The old system relied on operators in a patch telling Sonic Field when to swap audio signals out to disk. This was a pain to use and meant that some opportunities for swapping were missed. More complex patches which use more resources meant that this simple approach was not longer cutting it for Sonic Field. Unfortunately, automating something like memory management is very challenging. In some ways, more so in a Java based system than in a more traditional C++ based system because of the automated memory system of the JVM.

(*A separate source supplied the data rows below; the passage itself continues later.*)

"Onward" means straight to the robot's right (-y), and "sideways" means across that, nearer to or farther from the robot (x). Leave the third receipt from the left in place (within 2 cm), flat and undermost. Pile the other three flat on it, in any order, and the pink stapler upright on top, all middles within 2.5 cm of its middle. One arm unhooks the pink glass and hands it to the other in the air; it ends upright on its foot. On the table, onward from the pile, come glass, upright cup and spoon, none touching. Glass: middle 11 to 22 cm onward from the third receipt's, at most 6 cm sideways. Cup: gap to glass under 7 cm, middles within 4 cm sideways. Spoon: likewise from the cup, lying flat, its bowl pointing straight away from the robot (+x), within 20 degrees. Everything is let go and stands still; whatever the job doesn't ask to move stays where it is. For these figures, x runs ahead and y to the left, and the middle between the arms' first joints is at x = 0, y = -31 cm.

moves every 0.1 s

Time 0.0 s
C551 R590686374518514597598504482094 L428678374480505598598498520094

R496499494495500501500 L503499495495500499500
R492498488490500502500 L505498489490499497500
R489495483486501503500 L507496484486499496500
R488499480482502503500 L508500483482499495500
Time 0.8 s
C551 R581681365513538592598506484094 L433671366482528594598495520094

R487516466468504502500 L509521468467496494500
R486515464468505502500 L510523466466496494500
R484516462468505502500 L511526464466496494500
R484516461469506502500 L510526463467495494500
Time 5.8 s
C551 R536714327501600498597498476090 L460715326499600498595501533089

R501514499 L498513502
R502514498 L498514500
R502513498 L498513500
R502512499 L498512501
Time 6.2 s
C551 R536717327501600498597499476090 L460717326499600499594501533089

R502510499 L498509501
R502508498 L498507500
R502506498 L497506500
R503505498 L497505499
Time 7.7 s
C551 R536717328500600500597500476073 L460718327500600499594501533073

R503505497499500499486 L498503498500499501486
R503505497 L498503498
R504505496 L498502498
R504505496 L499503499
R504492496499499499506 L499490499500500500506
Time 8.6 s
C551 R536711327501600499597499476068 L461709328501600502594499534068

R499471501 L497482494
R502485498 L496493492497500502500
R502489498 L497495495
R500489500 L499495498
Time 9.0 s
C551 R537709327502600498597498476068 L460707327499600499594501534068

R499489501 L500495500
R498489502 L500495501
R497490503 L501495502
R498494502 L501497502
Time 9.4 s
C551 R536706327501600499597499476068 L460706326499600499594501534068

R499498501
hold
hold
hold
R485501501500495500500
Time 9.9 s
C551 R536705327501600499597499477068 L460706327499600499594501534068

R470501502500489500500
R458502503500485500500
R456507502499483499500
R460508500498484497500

Now SFData objects (those which store audio signals) are made available for swapping out to disk as soon as they emerge from a processor. The memory manager is hooked into the main interpretor loop of SFPL:

    /*
     * (non-Javadoc)
     * @see com.nerdscentral.sfpl.SFPL_Runnable#Invoke(java.lang.Object, com.nerdscentral.sfpl.SFPL_Context)
     */
    @Override
    public Object Invoke(final Object input, final SFPL_Context context) throws SFPL_RuntimeException
    {
        Object ret = input;
        int i = 0;
        // This implementation might seem a bit clunky but it works out
        // a bit faster than using a ForEach over the array its self
        // context_ = context;
        long[] counter = new long[this.chainEnd + 1];
        try
        {
            for (i = 0; i <= this.chainEnd; ++i)
            {
                long t0 = System.nanoTime();
                ret = this.interpArray_[i].Interpret(ret, context);
                if (ret instanceof SFData)
                {
                    ret = SFTempDataFile.registerForSwap((SFData) ret);
                }
                long t1 = System.nanoTime();
                counter[i] += (t1 - t0);
            }
        }
        catch (final SFPL_StopException e)
        {
            if (e.rethrow())
            {
                throw e;
            }
            return e.getOperand();
        }
        catch (final Throwable e)
        {
            final Object op = ret == null ? Messages.getString("cSFPL_Runner.0") : ret;   //$NON-NLS-1$
            throw new SFPL_RuntimeException(this.objChain.get(i).obj, op, this.objChain.get(i).line, this.objChain.get(i).colm,
                            this.objChain.get(i).file, e);
        }
        for (i = 0; i <= this.chainEnd; ++i)
        {
            timer.addNanoCount(this.interpArray_[i].Word(), counter[i]);
        }
        return ret;
    }

When the memory manager detects that the JVM (Java Virtual Machine) is running low on memory, it starts to write the SFData objects' audio data to disk. 

The up side is that this approach allows Sonic Field to perform very much bigger calculations. The down side is that some tweaking of launch parameters is required by the user. I hope to make the default/automatic parameters good enough for nearly all conditions, but that will take a bit more work.